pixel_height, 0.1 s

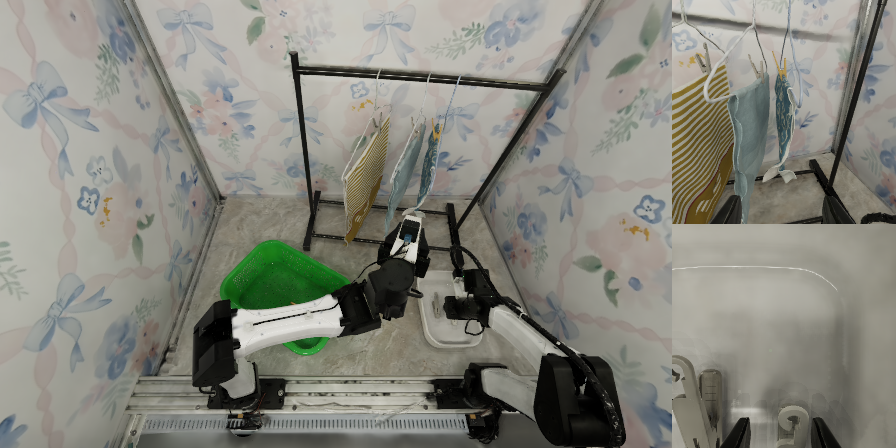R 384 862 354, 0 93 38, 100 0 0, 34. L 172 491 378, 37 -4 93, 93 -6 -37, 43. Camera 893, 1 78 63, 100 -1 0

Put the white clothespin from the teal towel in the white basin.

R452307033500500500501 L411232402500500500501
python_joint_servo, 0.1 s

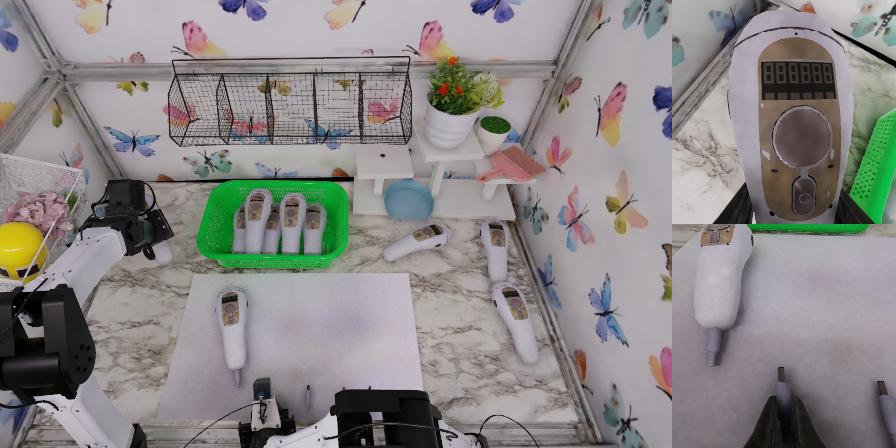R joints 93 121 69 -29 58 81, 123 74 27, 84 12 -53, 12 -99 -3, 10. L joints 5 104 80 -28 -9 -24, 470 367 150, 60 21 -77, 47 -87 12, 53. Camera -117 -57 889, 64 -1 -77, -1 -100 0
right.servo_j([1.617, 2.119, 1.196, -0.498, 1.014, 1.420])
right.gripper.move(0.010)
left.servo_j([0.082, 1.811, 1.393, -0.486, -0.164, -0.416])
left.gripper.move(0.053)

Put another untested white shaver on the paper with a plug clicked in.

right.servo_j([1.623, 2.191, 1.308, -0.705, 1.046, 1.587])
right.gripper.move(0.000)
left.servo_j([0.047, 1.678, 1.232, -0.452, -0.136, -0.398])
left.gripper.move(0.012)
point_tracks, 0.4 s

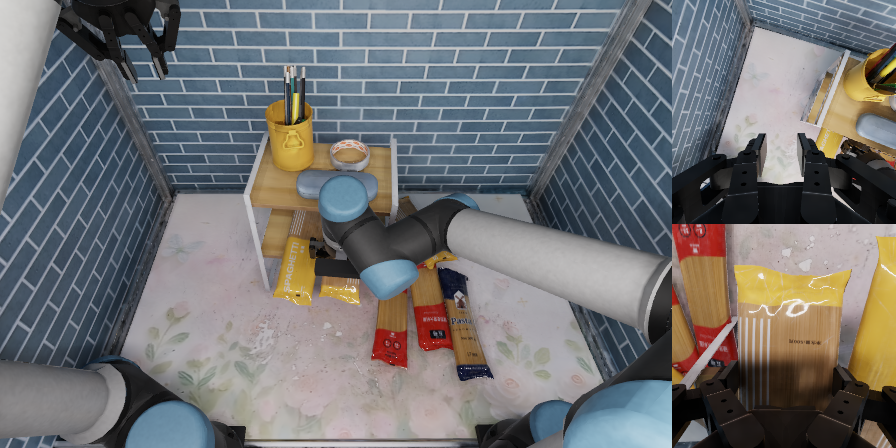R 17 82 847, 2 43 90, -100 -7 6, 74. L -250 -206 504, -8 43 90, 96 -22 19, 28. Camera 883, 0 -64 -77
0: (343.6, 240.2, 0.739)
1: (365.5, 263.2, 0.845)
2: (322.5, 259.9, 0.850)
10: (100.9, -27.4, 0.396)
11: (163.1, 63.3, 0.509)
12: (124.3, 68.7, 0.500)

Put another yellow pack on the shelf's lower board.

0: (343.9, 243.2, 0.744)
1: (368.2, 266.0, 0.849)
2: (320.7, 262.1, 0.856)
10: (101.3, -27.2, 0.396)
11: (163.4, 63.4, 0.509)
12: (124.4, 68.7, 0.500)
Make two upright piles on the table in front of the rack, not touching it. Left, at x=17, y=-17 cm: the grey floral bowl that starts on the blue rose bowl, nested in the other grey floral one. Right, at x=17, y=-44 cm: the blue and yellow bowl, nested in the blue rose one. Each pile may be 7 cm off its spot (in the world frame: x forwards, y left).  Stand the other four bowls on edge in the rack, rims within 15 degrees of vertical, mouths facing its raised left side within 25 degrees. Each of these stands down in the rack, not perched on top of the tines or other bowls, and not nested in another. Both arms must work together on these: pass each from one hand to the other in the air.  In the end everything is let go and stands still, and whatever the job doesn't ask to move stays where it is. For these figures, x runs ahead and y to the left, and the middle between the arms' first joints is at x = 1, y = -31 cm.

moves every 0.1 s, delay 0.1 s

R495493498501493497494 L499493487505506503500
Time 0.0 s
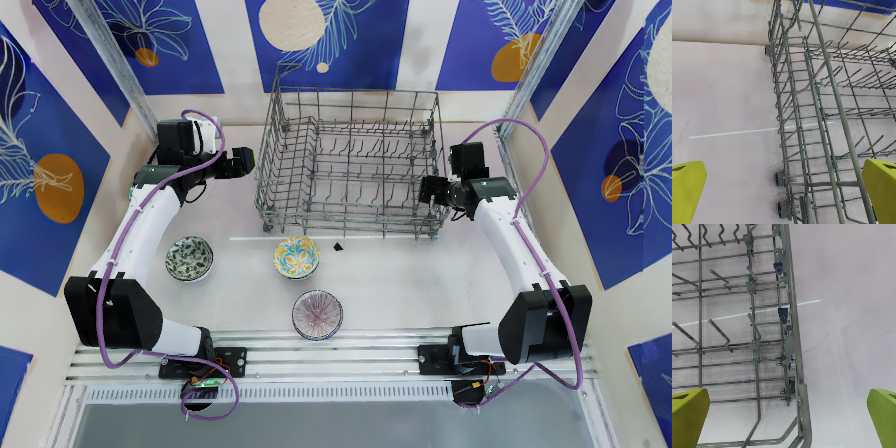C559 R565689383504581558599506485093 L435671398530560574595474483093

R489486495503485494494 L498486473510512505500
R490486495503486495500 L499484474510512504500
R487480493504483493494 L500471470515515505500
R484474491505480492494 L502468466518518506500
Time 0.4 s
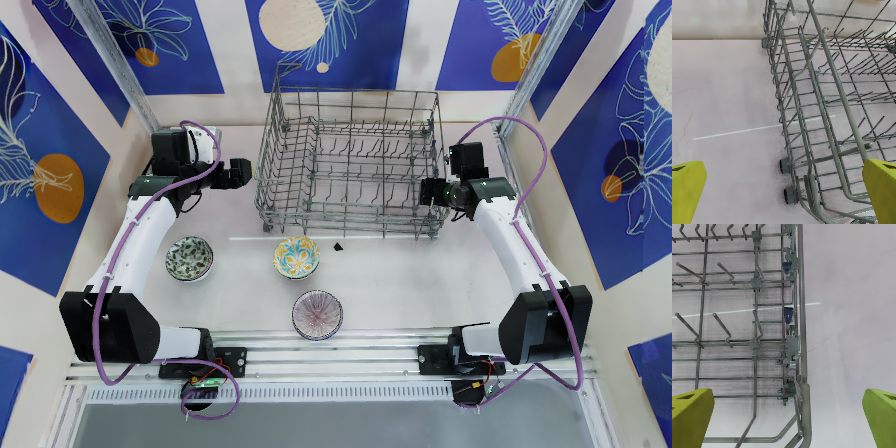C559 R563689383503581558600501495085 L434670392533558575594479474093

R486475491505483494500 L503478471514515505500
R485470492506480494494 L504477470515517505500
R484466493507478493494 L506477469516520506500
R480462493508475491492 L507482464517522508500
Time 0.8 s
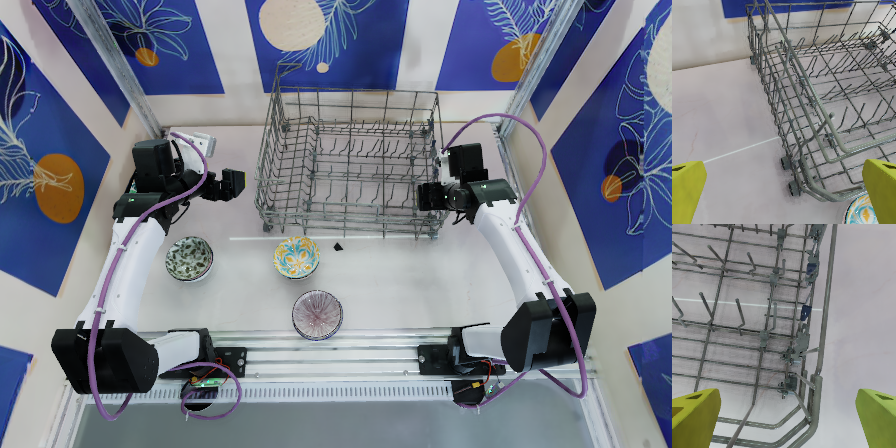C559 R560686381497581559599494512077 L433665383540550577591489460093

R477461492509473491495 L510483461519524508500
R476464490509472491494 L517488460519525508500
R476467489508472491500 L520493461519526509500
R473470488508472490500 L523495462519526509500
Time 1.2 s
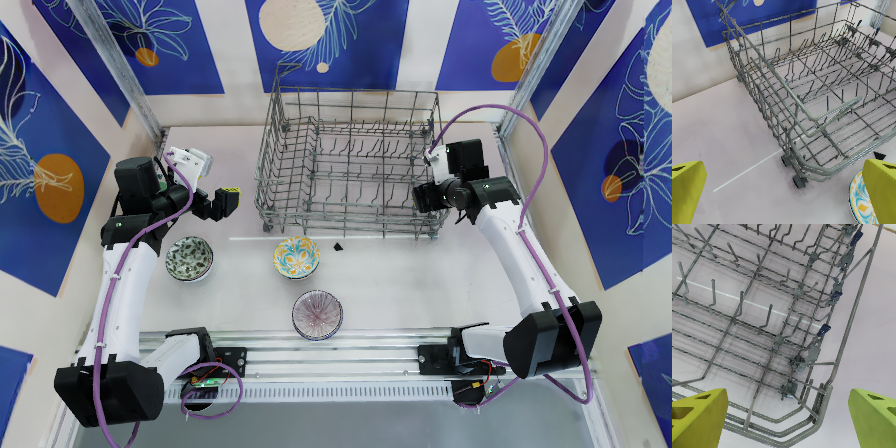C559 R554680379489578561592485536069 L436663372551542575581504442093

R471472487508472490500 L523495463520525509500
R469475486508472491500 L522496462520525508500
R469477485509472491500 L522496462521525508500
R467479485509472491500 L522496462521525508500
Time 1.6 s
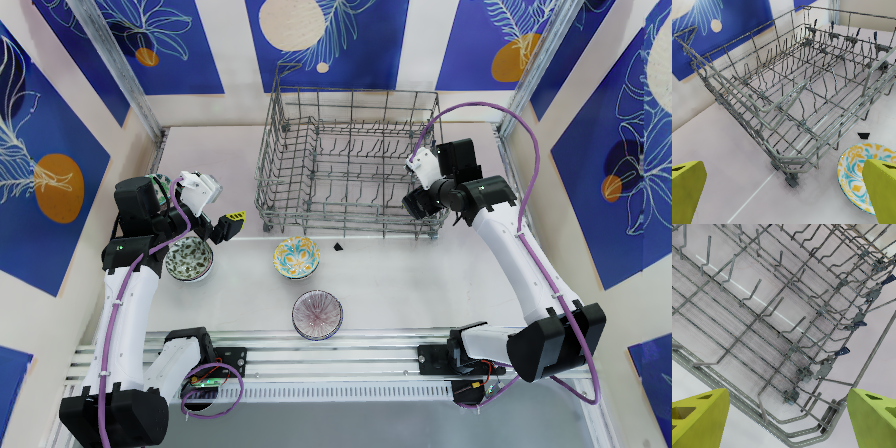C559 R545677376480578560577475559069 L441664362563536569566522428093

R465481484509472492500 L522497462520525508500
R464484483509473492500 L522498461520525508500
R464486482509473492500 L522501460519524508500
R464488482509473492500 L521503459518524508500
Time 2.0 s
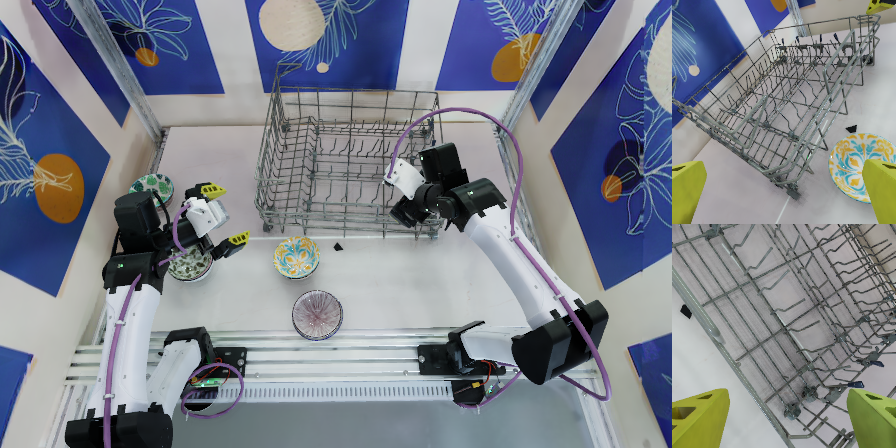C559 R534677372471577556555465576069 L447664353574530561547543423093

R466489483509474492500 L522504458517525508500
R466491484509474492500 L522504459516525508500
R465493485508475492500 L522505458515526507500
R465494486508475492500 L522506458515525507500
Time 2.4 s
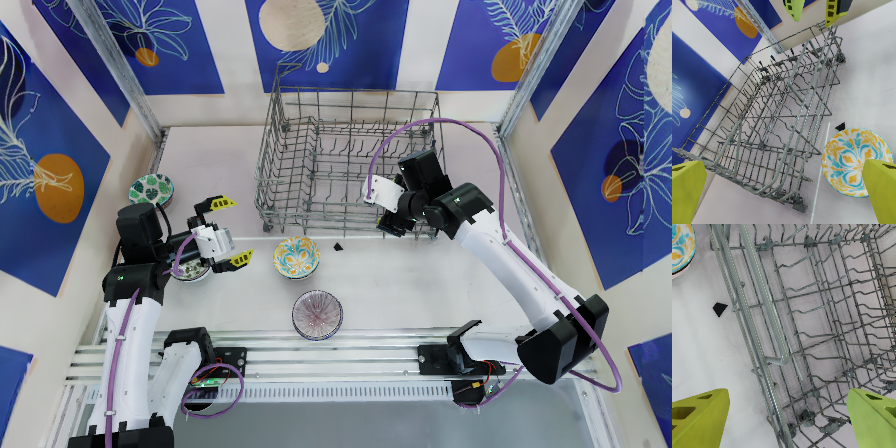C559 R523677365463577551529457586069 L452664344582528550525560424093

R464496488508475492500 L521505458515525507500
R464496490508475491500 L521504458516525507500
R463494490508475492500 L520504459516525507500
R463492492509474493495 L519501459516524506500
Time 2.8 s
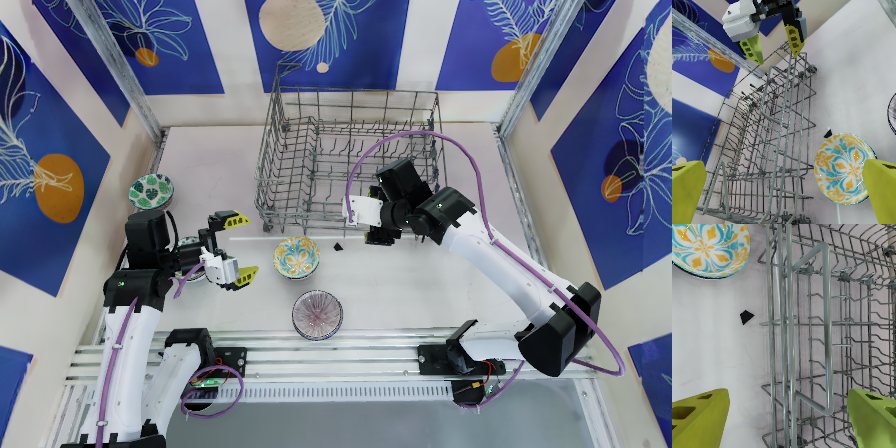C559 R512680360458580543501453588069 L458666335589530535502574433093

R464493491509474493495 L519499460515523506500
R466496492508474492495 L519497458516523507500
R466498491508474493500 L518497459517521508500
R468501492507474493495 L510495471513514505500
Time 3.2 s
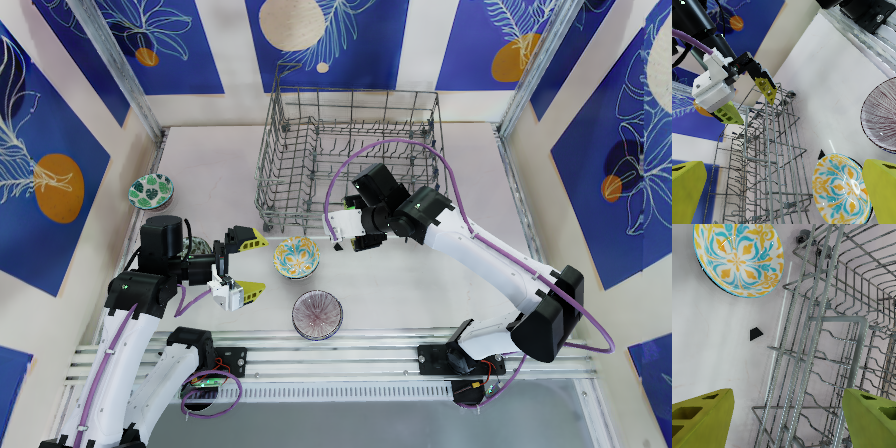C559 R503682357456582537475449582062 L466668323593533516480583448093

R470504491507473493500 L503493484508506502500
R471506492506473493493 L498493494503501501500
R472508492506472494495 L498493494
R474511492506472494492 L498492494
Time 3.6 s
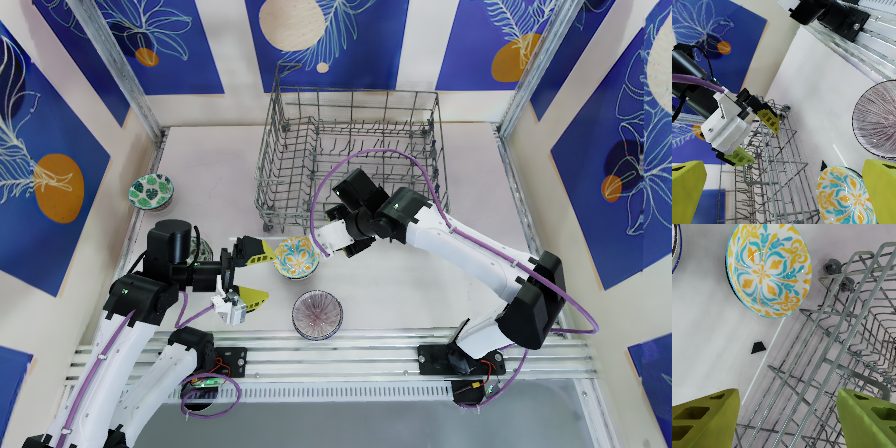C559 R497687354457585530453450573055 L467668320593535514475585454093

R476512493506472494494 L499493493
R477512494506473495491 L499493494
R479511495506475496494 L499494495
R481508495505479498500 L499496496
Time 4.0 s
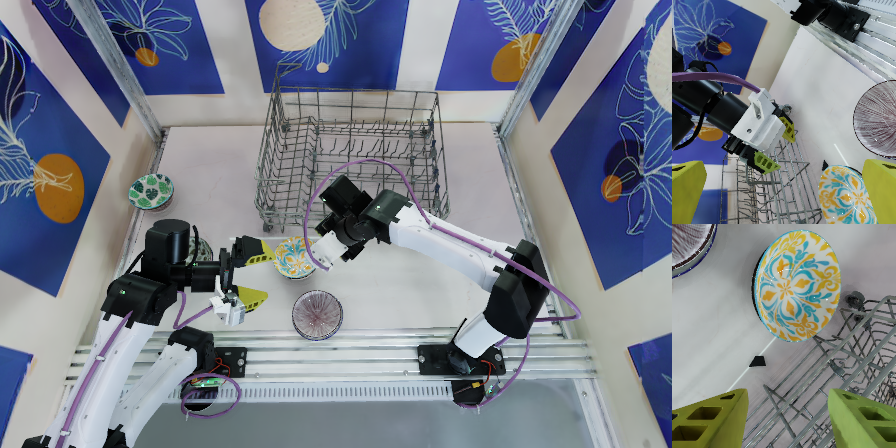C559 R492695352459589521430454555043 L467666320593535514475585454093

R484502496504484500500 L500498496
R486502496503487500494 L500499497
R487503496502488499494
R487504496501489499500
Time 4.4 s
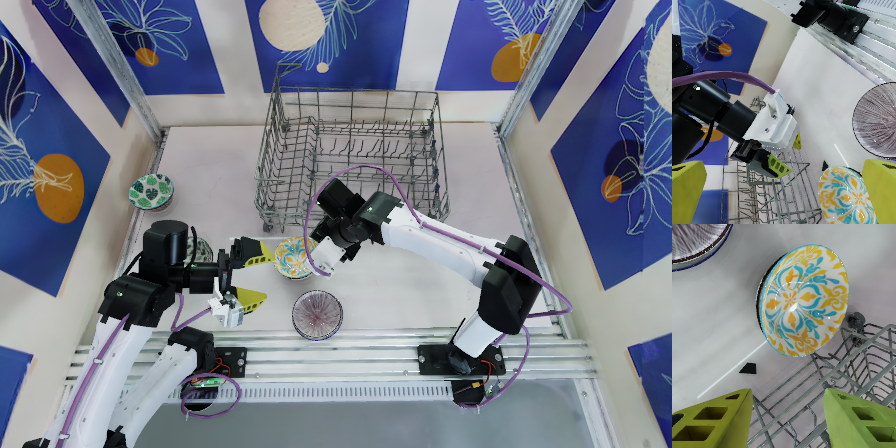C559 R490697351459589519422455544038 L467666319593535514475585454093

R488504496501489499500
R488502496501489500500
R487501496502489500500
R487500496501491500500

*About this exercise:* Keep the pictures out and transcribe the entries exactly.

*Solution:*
pixel_height, 0.1 s

R 384 862 354, 0 93 38, 100 0 0, 34. L 172 491 378, 37 -4 93, 93 -6 -37, 43. Camera 893, 1 78 63, 100 -1 0

Put the white clothespin from the teal towel in the white basin.

R452307033500500500501 L411232402500500500501
python_joint_servo, 0.1 s

R joints 93 121 69 -29 58 81, 123 74 27, 84 12 -53, 12 -99 -3, 10. L joints 5 104 80 -28 -9 -24, 470 367 150, 60 21 -77, 47 -87 12, 53. Camera -117 -57 889, 64 -1 -77, -1 -100 0
right.servo_j([1.617, 2.119, 1.196, -0.498, 1.014, 1.420])
right.gripper.move(0.010)
left.servo_j([0.082, 1.811, 1.393, -0.486, -0.164, -0.416])
left.gripper.move(0.053)

Put another untested white shaver on the paper with a plug clicked in.

right.servo_j([1.623, 2.191, 1.308, -0.705, 1.046, 1.587])
right.gripper.move(0.000)
left.servo_j([0.047, 1.678, 1.232, -0.452, -0.136, -0.398])
left.gripper.move(0.012)
point_tracks, 0.4 s

R 17 82 847, 2 43 90, -100 -7 6, 74. L -250 -206 504, -8 43 90, 96 -22 19, 28. Camera 883, 0 -64 -77
0: (343.6, 240.2, 0.739)
1: (365.5, 263.2, 0.845)
2: (322.5, 259.9, 0.850)
10: (100.9, -27.4, 0.396)
11: (163.1, 63.3, 0.509)
12: (124.3, 68.7, 0.500)

Put another yellow pack on the shelf's lower board.

0: (343.9, 243.2, 0.744)
1: (368.2, 266.0, 0.849)
2: (320.7, 262.1, 0.856)
10: (101.3, -27.2, 0.396)
11: (163.4, 63.4, 0.509)
12: (124.4, 68.7, 0.500)
Make two upright piles on the table in front of the rack, not touching it. Left, at x=17, y=-17 cm: the grey floral bowl that starts on the blue rose bowl, nested in the other grey floral one. Right, at x=17, y=-44 cm: the blue and yellow bowl, nested in the blue rose one. Each pile may be 7 cm off its spot (in the world frame: x forwards, y left).  Stand the other four bowls on edge in the rack, rims within 15 degrees of vertical, mouths facing its raised left side within 25 degrees. Each of these stands down in the rack, not perched on top of the tines or other bowls, and not nested in another. Both arms must work together on these: pass each from one hand to the other in the air.  In the end everything is let go and stands still, and whatever the job doesn't ask to move stays where it is. For these figures, x runs ahead and y to the left, and the middle between the arms' first joints is at x = 1, y = -31 cm.

moves every 0.1 s, delay 0.1 s

R495493498501493497494 L499493487505506503500
Time 0.0 s
C559 R565689383504581558599506485093 L435671398530560574595474483093

R489486495503485494494 L498486473510512505500
R490486495503486495500 L499484474510512504500
R487480493504483493494 L500471470515515505500
R484474491505480492494 L502468466518518506500
Time 0.4 s
C559 R563689383503581558600501495085 L434670392533558575594479474093

R486475491505483494500 L503478471514515505500
R485470492506480494494 L504477470515517505500
R484466493507478493494 L506477469516520506500
R480462493508475491492 L507482464517522508500
Time 0.8 s
C559 R560686381497581559599494512077 L433665383540550577591489460093

R477461492509473491495 L510483461519524508500
R476464490509472491494 L517488460519525508500
R476467489508472491500 L520493461519526509500
R473470488508472490500 L523495462519526509500
Time 1.2 s
C559 R554680379489578561592485536069 L436663372551542575581504442093

R471472487508472490500 L523495463520525509500
R469475486508472491500 L522496462520525508500
R469477485509472491500 L522496462521525508500
R467479485509472491500 L522496462521525508500
Time 1.6 s
C559 R545677376480578560577475559069 L441664362563536569566522428093

R465481484509472492500 L522497462520525508500
R464484483509473492500 L522498461520525508500
R464486482509473492500 L522501460519524508500
R464488482509473492500 L521503459518524508500
Time 2.0 s
C559 R534677372471577556555465576069 L447664353574530561547543423093

R466489483509474492500 L522504458517525508500
R466491484509474492500 L522504459516525508500
R465493485508475492500 L522505458515526507500
R465494486508475492500 L522506458515525507500
Time 2.4 s
C559 R523677365463577551529457586069 L452664344582528550525560424093

R464496488508475492500 L521505458515525507500
R464496490508475491500 L521504458516525507500
R463494490508475492500 L520504459516525507500
R463492492509474493495 L519501459516524506500
Time 2.8 s
C559 R512680360458580543501453588069 L458666335589530535502574433093

R464493491509474493495 L519499460515523506500
R466496492508474492495 L519497458516523507500
R466498491508474493500 L518497459517521508500
R468501492507474493495 L510495471513514505500
Time 3.2 s
C559 R503682357456582537475449582062 L466668323593533516480583448093

R470504491507473493500 L503493484508506502500
R471506492506473493493 L498493494503501501500
R472508492506472494495 L498493494
R474511492506472494492 L498492494
Time 3.6 s
C559 R497687354457585530453450573055 L467668320593535514475585454093

R476512493506472494494 L499493493
R477512494506473495491 L499493494
R479511495506475496494 L499494495
R481508495505479498500 L499496496
Time 4.0 s
C559 R492695352459589521430454555043 L467666320593535514475585454093

R484502496504484500500 L500498496
R486502496503487500494 L500499497
R487503496502488499494
R487504496501489499500
Time 4.4 s
C559 R490697351459589519422455544038 L467666319593535514475585454093

R488504496501489499500
R488502496501489500500
R487501496502489500500
R487500496501491500500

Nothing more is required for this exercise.